The study population consisted of patients diagnosed with MIS-C who underwent ECG examinations at initial admission, 2 weeks later, 1 month later, and 3 months later. Patients with underlying cardiac disease, a history of arrhythmias, metabolic illnesses, chronic hepatic, renal, or neuromotor diseases, or those who had previously received chemotherapy were excluded from the study.
All hospitalized patients under suspicion were tested for the SARS-CoV-2 virus using nasopharyngeal swabs, polymerase chain reaction (PCR), and immunoglobulin G antibodies. The clinical diagnosis of MIS-C was based on the criteria established by the WHO and the Centers for disease control and prevention (CDC) of the United States (1, 3, 5). Included were patients with clinical symptoms of MIS-C, multiorgan (two or more) dysfunction, positive SARS-CoV-2 PCR and/or positive serology test results, and known exposure to COVID-19 (3). The results of research conducted to rule out other infectious etiologies were negative for alternative viral and bacterial diagnoses.
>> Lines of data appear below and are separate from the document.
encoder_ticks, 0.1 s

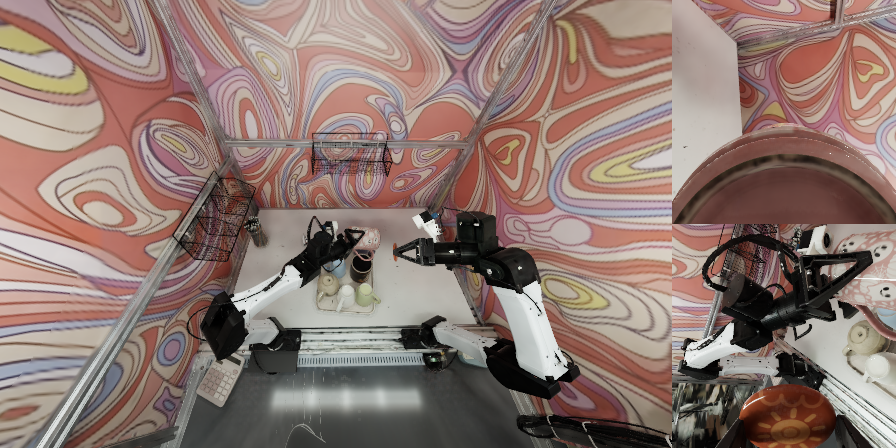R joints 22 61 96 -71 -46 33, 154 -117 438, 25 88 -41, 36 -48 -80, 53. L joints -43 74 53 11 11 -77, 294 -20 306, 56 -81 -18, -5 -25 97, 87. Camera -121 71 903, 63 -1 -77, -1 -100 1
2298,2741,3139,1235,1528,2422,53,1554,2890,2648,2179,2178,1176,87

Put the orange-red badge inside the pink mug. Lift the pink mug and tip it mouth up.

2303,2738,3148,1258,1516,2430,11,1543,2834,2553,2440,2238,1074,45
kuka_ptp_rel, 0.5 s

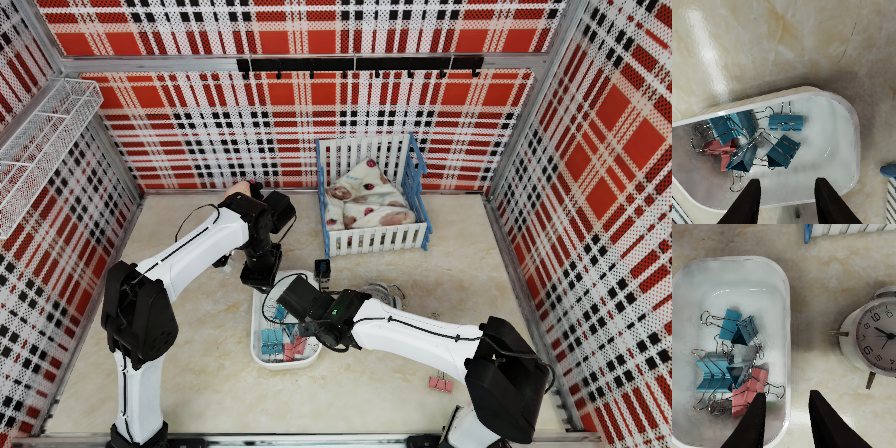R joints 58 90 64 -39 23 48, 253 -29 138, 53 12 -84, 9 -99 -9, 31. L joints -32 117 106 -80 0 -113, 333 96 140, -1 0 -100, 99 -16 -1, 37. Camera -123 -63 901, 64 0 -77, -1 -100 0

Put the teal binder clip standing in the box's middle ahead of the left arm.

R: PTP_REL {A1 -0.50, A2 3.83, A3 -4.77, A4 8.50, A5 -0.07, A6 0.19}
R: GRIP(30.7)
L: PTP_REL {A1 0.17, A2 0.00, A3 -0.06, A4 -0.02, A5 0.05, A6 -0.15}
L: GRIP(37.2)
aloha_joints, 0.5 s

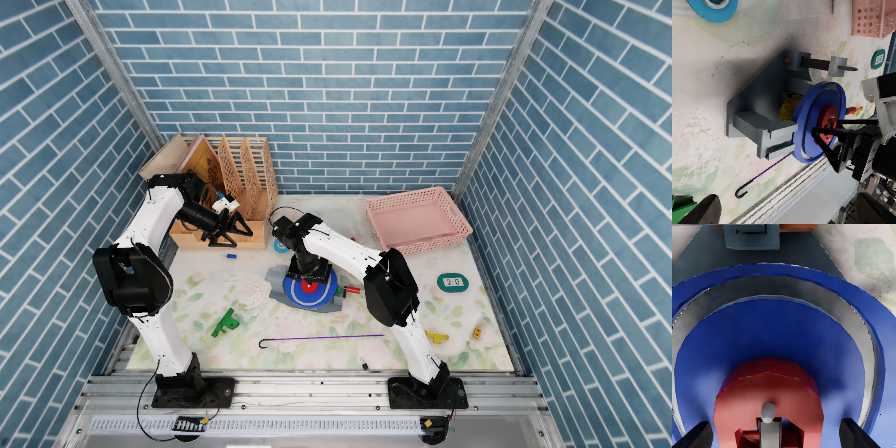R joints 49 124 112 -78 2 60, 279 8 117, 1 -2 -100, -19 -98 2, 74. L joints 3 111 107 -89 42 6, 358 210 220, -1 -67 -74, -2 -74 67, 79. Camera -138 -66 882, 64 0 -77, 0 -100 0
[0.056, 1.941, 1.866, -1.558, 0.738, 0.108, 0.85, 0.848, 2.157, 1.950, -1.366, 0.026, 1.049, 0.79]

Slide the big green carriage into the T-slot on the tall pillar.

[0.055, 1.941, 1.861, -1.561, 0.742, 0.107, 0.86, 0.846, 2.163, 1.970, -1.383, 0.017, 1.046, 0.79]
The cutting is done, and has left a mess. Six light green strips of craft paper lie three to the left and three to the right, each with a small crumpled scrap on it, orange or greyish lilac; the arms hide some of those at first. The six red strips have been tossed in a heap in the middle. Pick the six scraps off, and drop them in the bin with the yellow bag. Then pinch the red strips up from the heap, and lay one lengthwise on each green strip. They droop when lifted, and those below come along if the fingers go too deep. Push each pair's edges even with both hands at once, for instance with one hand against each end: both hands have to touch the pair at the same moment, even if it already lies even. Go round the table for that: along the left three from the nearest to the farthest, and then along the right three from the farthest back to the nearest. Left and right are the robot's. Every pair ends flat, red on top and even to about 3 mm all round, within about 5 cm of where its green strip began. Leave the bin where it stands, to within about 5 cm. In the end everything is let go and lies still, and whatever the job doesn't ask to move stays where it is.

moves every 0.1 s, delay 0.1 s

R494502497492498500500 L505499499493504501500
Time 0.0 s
Routine blood tests, including blood cell counts, biochemical profiles, and systemic inflammation indicators such as C-reactive protein (CRP), erythrocyte sedimentation rate (ESR), procalcitonin, ferritin, D-dimer, fibrinogen, lactate dehydrogenase (LDH), and interleukin 6, were conducted three times: At the initial examination, during the first week, and in the first month for all patients diagnosed with MIS-C. Levels of troponin T (ng/L) and brain natriuretic peptide (BNP, ng/L) were tested upon admission and throughout the hospital stay. Patients with high levels of both troponin and BNP underwent re-evaluation during follow-up.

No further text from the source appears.